HandBrake has just release version 0.9.4. It is one of the easiest ways to transcode recorded video or DVD’s to modern compressed multimedia files. This version supports 64 bit processors and narrows the focus somewhat towards m4v output with constant quality.

If you are copying your DVD collection to electronic storage for convenient use with a media player, you might want to change the default ‘normal’ preset to ‘high profile’ to take advantage of some of the extra goodies in the m4v format. For modern (post mid 90’s) movies with 5.1 channel surround sound, hit the audio tab and select the proper track for pass through. That often means a 400+ bit rate rather than a 200- rate. If there is a commentary track, you can add that as well. If you need subtitles, click on that tab and add them, too. These options do mean that you need a media player that can handle selecting these options. VLC and the Gnome Movie Player seem to meet this requirement.
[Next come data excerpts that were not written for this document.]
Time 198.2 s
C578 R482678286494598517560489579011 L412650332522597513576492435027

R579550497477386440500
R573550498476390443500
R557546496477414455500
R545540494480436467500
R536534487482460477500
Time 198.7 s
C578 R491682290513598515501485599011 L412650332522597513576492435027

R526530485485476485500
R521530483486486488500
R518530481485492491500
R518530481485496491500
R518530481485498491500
Programs like HandBrake are good ways to learn about modern video technology. For instance, the ‘normal’ preset uses strict anamorphic scaling while ‘high profile’ uses loose. This seems backwards. It may be a bit of a trade-off. The idea is to take the original DVD 720×480 resolution coupled with the intended display resolution tied in with actual video aspect ratio to determine an output resolution that is adjusted slightly for optimum compression. The result may be something that is a bit better resolution than the original 480p often found on DVD’s due to pixel squashing.
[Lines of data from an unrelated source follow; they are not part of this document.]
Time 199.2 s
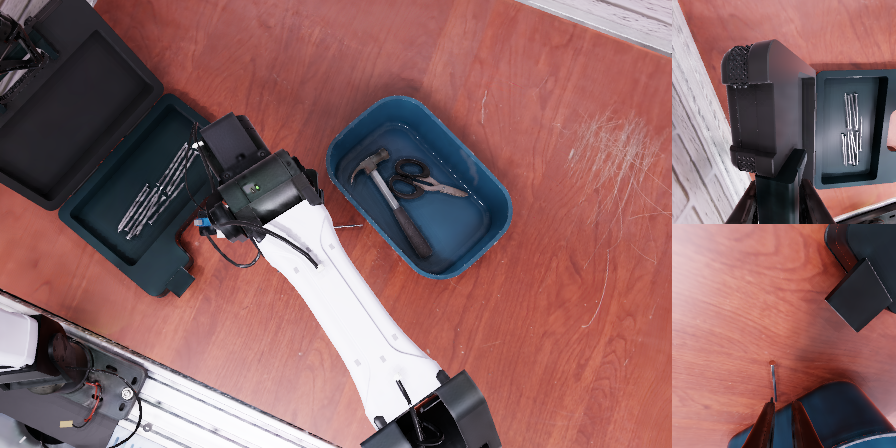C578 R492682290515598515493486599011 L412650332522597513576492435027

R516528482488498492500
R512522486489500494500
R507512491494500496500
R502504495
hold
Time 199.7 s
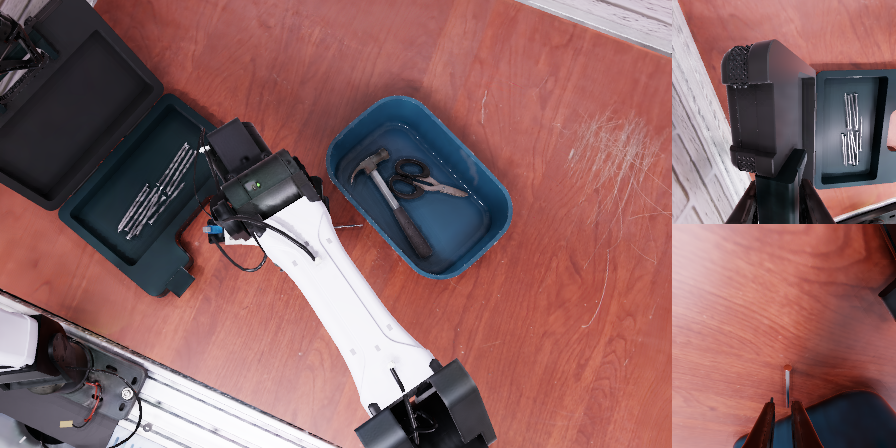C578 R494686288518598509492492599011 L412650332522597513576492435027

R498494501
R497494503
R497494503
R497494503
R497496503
When you transcode a DVD using the VIDEO_TS option, you may find titles not in the DVD menu. The Tolkien trilogy extended edition from New Line, for instance, has a couple of MTV items that really don’t fit into the tone expressed on the rest of the DVD set. They are available as Easter Eggs if you run the Windows software on the DVD’s. You’ll also find that some lead in and drop out video is on the disk as a short title, usually well under a minute in length. For the extended Tolkien, the lean in is the usual rating and license and the drop out is a fade to black with notice that you need to insert the next DVD for the rest of the movie.
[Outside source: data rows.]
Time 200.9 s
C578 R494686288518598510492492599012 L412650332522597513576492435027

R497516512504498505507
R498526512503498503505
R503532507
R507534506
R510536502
It should also be noted that there is a bit of a discord in the matter of copying DVD’s for personal use. The recording industry seems to want to restrict your viewing of DVD’s to only when it comes off the original media. Some in the industry even want to allow only a certain number of viewings as well. The issue is playing out in the courts and in treaties and the fallout creates hoops and hurdles, and possibly penalties, for those who want to enjoy published media their own way.